This is a planner/notebook that one of my mother’s relatives gave me 30 years ago, when my mother took me to see them in Taiwan. For whatever reason, I haven’t used it until 30 years later. It feels right to be using it as a notebook for my residency, connecting my family past in Taiwan to my present in Germany.
The notebook mostly has typical note-taking pages like those featured here. But at the front there are a few pages that introduce the factory where my relative (grandfather? one of my uncles?) worked.
The logo catches my eye:
The English words are meant to translate the Chinese text, “Shilin Electric is Growing” but that unnecessary preposition gives the phrase an unintentionally ironic double meaning. Nonetheless, this phrase speaks to my present condition. For the last ten years I’ve produced over 300 video essays, an average of over 30 video essays a year, which in hindsight seems rather excessive. As I am presently cataloging them on my Vimeo account, I wonder, who would bother today to watch even half of them now? These doubts about their value were compounded last month when the company for whom I had produced the majority of them unilaterally decided to remove them from the internet. Just like that, over 200 video essays disappeared. It was a shocking and humbling experience to see the last six years of my work vanish, as if I had never made them.
Needless to say, I no longer work for that company, and my resignation actually aligns serendipitously with my time at the residency. I really would like to use this time to evaluate the lasting value of what I’ve done to date, and chart a course for the most worthwhile type of work to engage with going forward. Part of that equation involves devising a better philosophy and approach to work itself. This question about work and its value has popped up intermittently in this blog, most notably in my posts pondering what the value of this blog itself is, and how to engage with it in such a way as to be truly fulfilling. My experience in the second half of last year making videos optimized for Facebook and mobile devices gave me extended exposure to an economy of overproduction and imminent disposability of content (aka clickbait), which led to work that became increasingly unfulfilling in nature. I now feel the urge to do as little as possible, while thinking as much as possible about what it means to “do.” Instead of overdoing, I need some time to undergrow, in order to truly be “under growing.”

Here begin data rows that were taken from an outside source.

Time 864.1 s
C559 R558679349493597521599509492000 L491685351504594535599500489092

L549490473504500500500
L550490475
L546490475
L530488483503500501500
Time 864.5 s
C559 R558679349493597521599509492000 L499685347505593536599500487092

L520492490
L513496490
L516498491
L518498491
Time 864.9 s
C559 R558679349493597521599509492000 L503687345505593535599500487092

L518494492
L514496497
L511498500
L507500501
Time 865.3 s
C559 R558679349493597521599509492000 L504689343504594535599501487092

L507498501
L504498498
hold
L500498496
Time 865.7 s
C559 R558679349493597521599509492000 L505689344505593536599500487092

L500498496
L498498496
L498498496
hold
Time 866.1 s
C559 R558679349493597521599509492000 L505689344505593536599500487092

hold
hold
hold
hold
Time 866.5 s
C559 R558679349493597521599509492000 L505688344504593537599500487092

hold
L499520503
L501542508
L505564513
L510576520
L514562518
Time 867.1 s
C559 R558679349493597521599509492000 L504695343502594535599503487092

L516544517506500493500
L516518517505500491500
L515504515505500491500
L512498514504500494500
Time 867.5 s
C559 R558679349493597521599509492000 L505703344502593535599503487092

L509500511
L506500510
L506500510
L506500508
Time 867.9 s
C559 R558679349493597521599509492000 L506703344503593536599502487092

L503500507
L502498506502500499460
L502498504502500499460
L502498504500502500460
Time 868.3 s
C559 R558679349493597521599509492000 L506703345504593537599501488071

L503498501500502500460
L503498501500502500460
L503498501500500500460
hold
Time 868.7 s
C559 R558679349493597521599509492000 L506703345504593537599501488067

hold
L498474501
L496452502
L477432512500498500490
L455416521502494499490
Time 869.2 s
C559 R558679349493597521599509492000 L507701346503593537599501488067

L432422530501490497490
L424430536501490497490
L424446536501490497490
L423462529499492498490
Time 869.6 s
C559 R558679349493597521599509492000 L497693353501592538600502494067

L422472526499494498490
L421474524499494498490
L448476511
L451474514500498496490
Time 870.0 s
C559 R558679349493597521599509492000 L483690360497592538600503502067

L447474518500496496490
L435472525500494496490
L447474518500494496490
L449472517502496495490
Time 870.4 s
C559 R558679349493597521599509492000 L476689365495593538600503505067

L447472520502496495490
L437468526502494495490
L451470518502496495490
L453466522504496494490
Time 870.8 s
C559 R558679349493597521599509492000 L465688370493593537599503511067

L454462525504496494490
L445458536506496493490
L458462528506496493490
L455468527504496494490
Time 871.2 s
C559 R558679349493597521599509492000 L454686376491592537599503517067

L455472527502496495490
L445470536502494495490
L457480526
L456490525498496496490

The calendar section of this 30 year old planner has three columns next to each date. I’m not sure what the original purpose of these were, but I use them to note the most significant or happiest things that happened in each day. It turns out that a day needs no more than three significant things to happen to be memorable – and that doing fewer things allows for those significant things to be more significant. This exercise has thus given me some agency to think about how to reduce the number of things I get involved in, and have more time and energy to give to what endeavors can give the most in turn.
For this reason I’ve decided that I will most likely not continue the “Who Should Win the Academy Awards?” video essay series that I’ve produced for the past five years. I learned a lot from producing the series in the past, and I enjoyed much success with it. But at this point, when I think about the best use of my time, this series doesn’t call out to me. For one thing, it’s harder than ever to see the value of Oscars when the world, and the United States in particular, teeters on the brink of massive upheaval. There are other projects that seem much more relevant to these times.
All the same, today I am watching Fences and enjoying Denzel Washington’s performance. I hope he doesn’t need my advocacy to get a win.